Étudier et modéliser le comportement des « nouveaux » matériaux, composants et systèmes isolants destinés aux applications électrotechniques du futur. Ce domaine relativement vaste concerne :

• Les réseaux haute tension à courant continu (HTCC) qui mettent en jeu des moyens de transport

d’énergie tels que les câbles isolés mais aussi des « accessoires » comme les disjoncteurs, les jonctions, les extrémités. Les puissances de plus en plus importantes à transiter qui induisent des tensions de plus en plus élevées (plusieurs centaines de kiloVolts) mais aussi de très forts courants. L’association de ces contraintes « sévères », tant sur le plan électrique que thermique nécessite des développements de matériaux innovants de plus en plus performants. Ces matériaux requièrent des caractéristiques combinées comme une bonne tenue au champ électrique avec une faible accumulation des charges d’espace et une bonne dissipation de la chaleur.

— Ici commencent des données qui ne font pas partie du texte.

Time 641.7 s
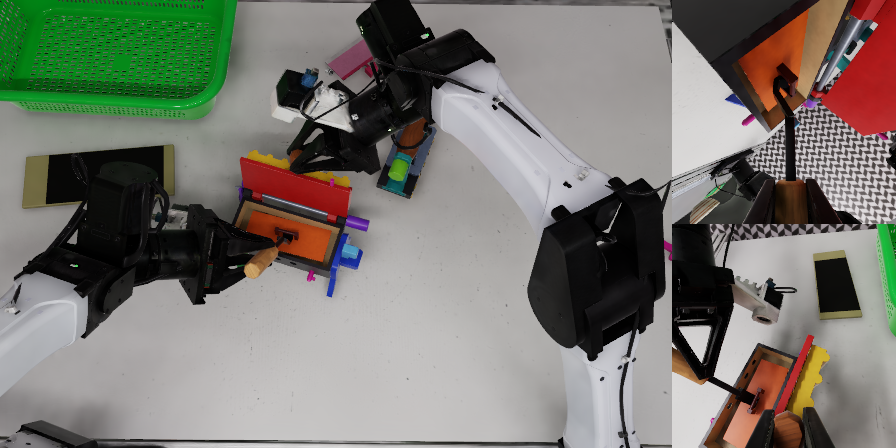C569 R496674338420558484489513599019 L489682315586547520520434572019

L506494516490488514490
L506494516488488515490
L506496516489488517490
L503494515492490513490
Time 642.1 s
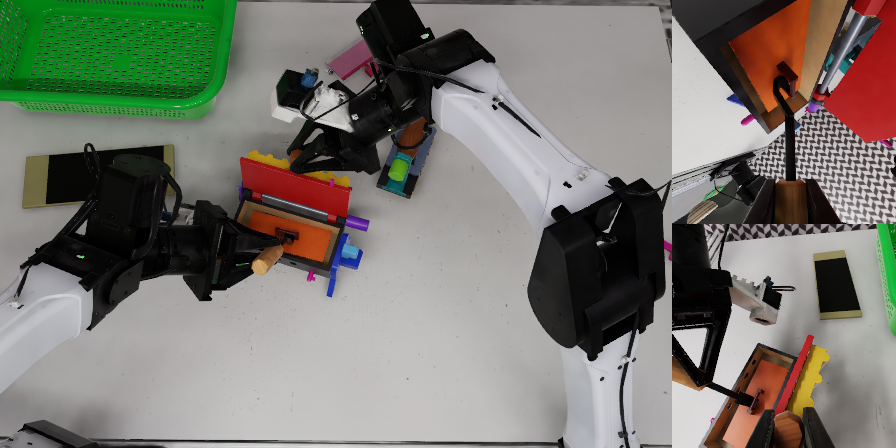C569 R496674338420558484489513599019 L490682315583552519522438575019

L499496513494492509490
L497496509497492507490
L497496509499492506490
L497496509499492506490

• Parmi ces matériaux « innovants », nous retrouvons le concept « nanodiélectrique » dont les

bienfaits dans le monde du génie électrique ont déjà été discutés dans les travaux présentés dans ce mémoire mais également à travers les nombreux travaux de notre communauté scientifique. Cependant, étant donné la complexité des ces matériaux puisque l’ajout de nanoparticules agit directement sur la structure même du matériau, les procédés de mise en œuvre qui évoluent sans cesse (mélange, croissance in-situ, sol-gels, colloïdes …), l’émergence de nouvelles particules aux propriétés plus ou moins bien maîtrisées, il est nécessaire d’approfondir leur analyse afin de bien comprendre les phénomènes diélectriques présents dans ces matériaux. La maîtrise de ces phénomènes doit passer par la compréhension des phénomènes d’interfaces en lien étroit avec le projet de développement à court terme d’un équipement de mesures à haute résolution et forte sensibilité. Le but étant de contribuer au développement et à l’optimisation de ces nouveaux matériaux « nanodiélectriques » à travers leur caractérisation et assurer l’interface entre leur synthèse et leur utilisation.

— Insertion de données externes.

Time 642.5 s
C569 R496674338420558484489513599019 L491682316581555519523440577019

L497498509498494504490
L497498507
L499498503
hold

L’ensemble de ces projets devrait s’inscrire en partie dans les actions de l’Institut d’Excellence sur les Energies Décarbonées « IEED » intitulé « Supergrid » dédié aux réseaux de transport électrique du futur, qui vient de démarrer cette année et s’étale sur les dix prochaines années pour un budget de plusieurs dizaines de millions d’Euros dans sa totalité.

Le marché mondial du Supergrid est un marché en croissance estimé à plus de 15 milliards d'euros par an à l'horizon 2020. Il est composé de systèmes électrotechniques des réseaux, de systèmes de gestion des flux d'énergie et de câbles de transport.

Cet institut a pour objectif de développer les technologies pour le Supergrid, à savoir les futurs réseaux de transport de l'énergie électrique, utilisant du courant continu et du courant alternatif à fortes tensions (de l'ordre d'un million de volts), conçus pour acheminer à grande-échelle de l'énergie produite par des sources renouvelables éloignées des centres de consommation, dont une partie significative se trouve en mer (off-shore), et qui permettront en lien avec des moyens de stockage flexibles, de gérer le caractère intermittent des énergies renouvelables et d'assurer la stabilité et la sécurité du réseau. Parmi les porteurs du projet, on retrouve des acteurs académiques comme le CNRS, le laboratoire Ampère et des industriels comme Nexans, Alstom, EDF, RTE, avec qui nous collaborons au travers de nos activités de recherche. Nous devrions intégrer le quatrième programme, parmi les cinq proposés, qui traitera des câbles, notamment pour les liaisons sous-marines et des nanomatériaux conducteurs et isolants.